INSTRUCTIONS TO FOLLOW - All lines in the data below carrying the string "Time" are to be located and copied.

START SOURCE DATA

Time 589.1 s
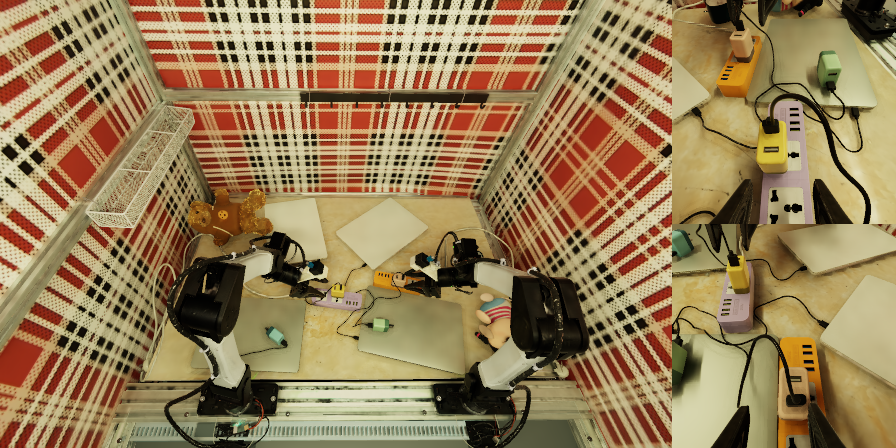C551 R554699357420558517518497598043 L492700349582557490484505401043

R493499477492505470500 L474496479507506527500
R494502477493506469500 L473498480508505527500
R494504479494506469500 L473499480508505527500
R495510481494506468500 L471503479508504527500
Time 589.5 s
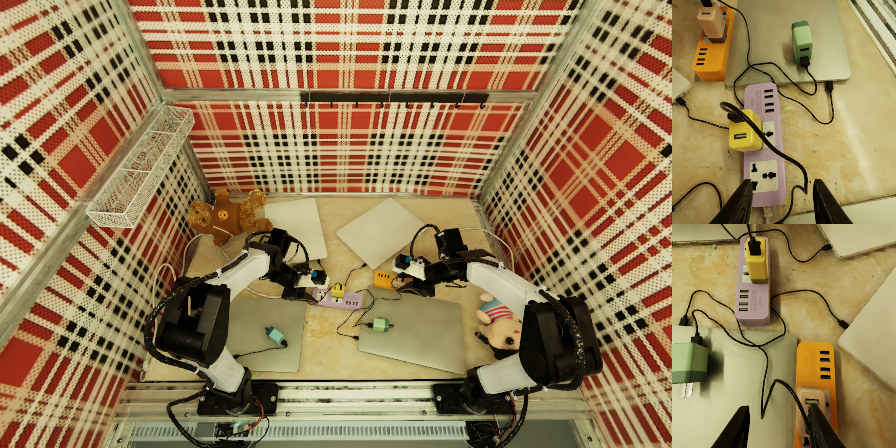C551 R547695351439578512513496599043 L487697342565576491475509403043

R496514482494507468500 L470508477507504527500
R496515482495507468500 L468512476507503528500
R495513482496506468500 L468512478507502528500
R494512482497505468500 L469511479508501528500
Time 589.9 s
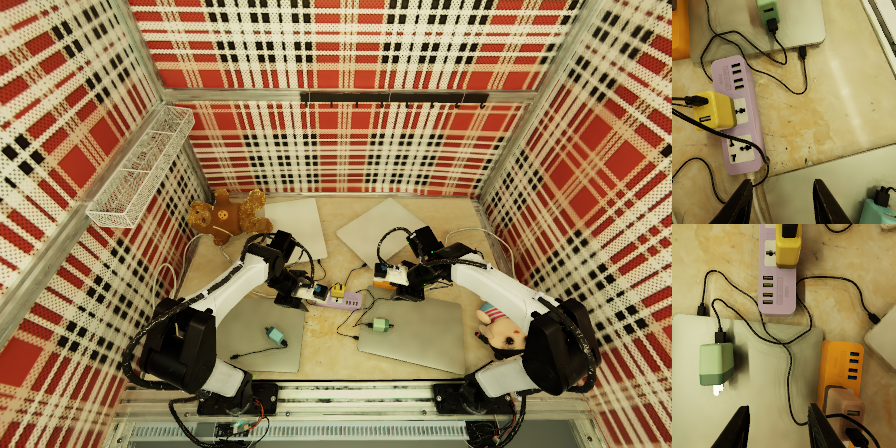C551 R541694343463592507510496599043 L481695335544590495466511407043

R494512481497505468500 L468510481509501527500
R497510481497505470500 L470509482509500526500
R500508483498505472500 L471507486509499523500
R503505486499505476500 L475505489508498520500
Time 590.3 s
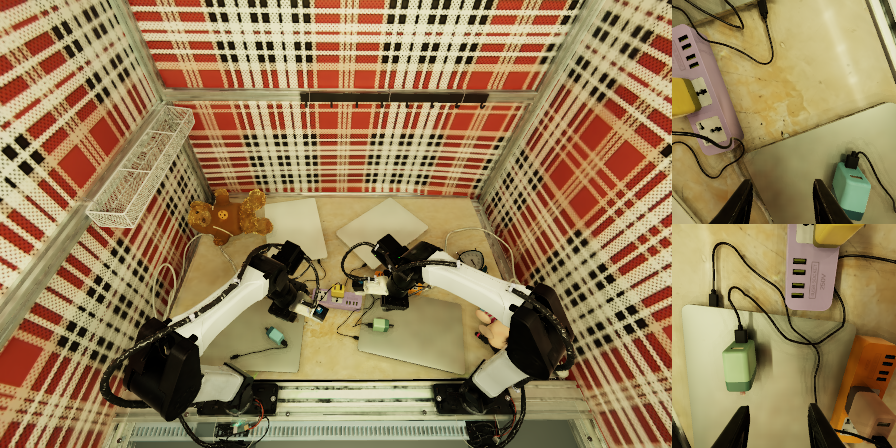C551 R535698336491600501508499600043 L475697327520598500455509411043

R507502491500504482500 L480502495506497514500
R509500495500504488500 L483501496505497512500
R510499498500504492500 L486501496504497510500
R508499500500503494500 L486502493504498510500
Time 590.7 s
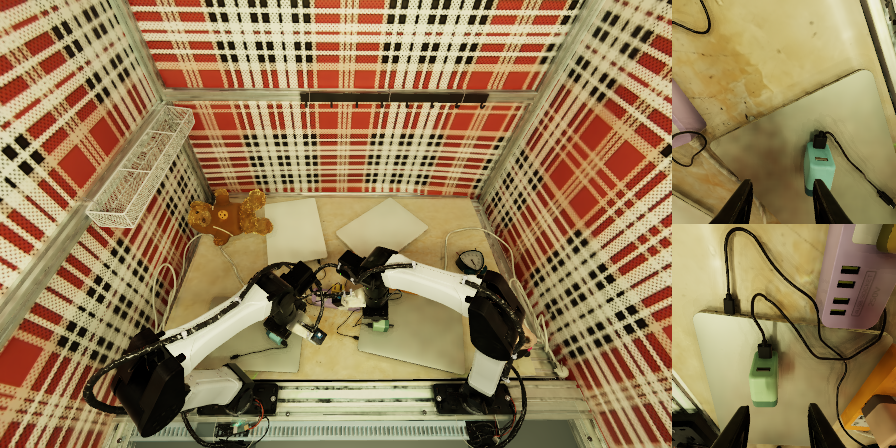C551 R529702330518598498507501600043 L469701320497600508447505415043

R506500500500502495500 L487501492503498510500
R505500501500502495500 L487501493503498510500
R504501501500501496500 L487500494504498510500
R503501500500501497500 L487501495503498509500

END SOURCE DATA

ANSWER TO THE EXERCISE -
Time 589.1 s
Time 589.5 s
Time 589.9 s
Time 590.3 s
Time 590.7 s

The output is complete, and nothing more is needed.